Riwayat Medis yang Mengarah pada Dugaan Kekerasan
Wirna juga mengungkap bahwa pada Maret 2025, Pratama sempat dirawat enam hari di Rumah Sakit Bintang Amin akibat gejala seperti kram tangan, mual, dan berjalan pincang. Pemeriksaan dokter spesialis saraf menunjukkan gangguan pada saraf otak.
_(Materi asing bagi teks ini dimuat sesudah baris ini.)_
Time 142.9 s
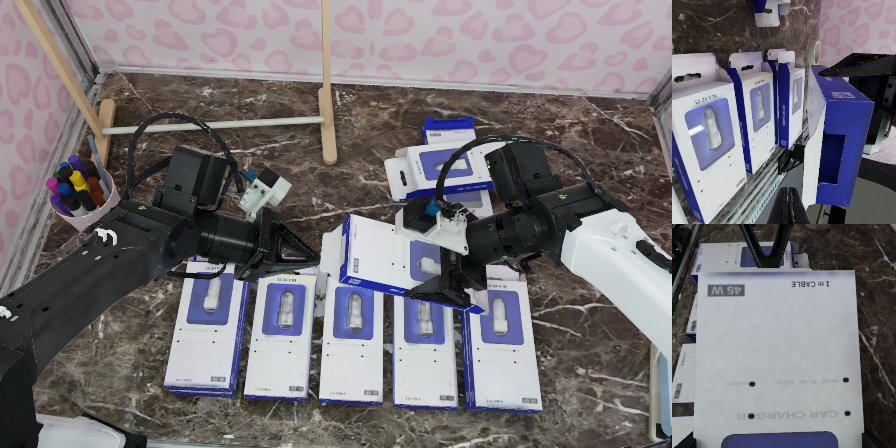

Bulan berikutnya, April 2025, Pratama menjalani operasi di RSUD Abdul Moeloek karena ditemukan gumpalan darah di otak dan gangguan aliran cairan otak.
Meski ada riwayat medis, Wirna dengan tegas membantah bahwa anaknya meninggal karena penyakit bawaan.
“Anak saya sehat sebelum ikut Diksar. Kalau memang sakit dari awal, tidak mungkin dia ikut kegiatan lapangan seperti itu,” tegasnya.